Taki komunikat tuż po godz. 8.00 przesłała do naszej redakcji Generalna Dyrekcja Dróg Krajowych i Autostrad.
Roboty drogowe trwały tam od maja. Na drodze 35 (ul. Tęczowa/Czekoladowa) budowano nowe rondo. Objazd zamykanej trasy wyznaczono często zakorkowanym węzłem Bielany. W drugą stronę drogowcy także zalecali objazd autostradą A4 i drogą S8, chociaż trasa 35 w kierunku Wałbrzycha i Świdnicy była przejezdna.
Pod Wrocławiem trwa budowa olbrzymiej hali dla największej na świecie internetowej księgarni. Już we wrześniu drogą krajową nr 35 każdego dnia do pracy będzie dojeżdżało od dwóch do pięciu tysięcy osób, a po wybudowaniu w sąsiedztwie drugiej hali nawet dwa razy więcej.
Były też inne problemy. Również w maju informowaliśmy o tym, że wielu kierowców nic nie robiło sobie z zakazu wjazdu ustawionym na rondzie za Tyńcem Małym w kierunku Bielan Wrocławskich.
- Czemu panie tutaj wjechały? Tutaj jest zakaz wjazdu przecież?
- No właśnie... no... jadę za wszystkimi
Znaki zakazu wjazdu ustawiono w kilku miejscach i trudno je było przeoczyć. A przejechać miały prawo tylko samochody jadące na plac budowy i komunikacja miejska.

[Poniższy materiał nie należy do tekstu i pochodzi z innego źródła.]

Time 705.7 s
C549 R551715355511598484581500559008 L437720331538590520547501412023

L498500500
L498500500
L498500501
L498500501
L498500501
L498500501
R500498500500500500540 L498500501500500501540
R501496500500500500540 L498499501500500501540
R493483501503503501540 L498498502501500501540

- Tak? Nawet nie wiedzieliśmy. My nie wiedzieliśmy, my z Wałbrzycha przyjechaliśmy...
Policja tłumaczyła, że patrole drogówki prowadzą wzmożone kontrole w tej części Bielan, ale to nie jedyne miejsce gdzie łamane są przepisy.
- Właśnie tamtędy jechałem. Koszą aż furczy. Stoi drogówka i łapie, kogo się da. Coś tu jest nie tak, te znaki nie są dobrze widoczne - tłumaczył natomiast jeden z kierowców. Na dowód próbował udowadniać, że ciężarówki z budowy ronda zasłaniają znaki kierowcom w niższych autach osobowych i łatwo się tam pomylić. Ale czy to zwalnia z odpowiedzialności?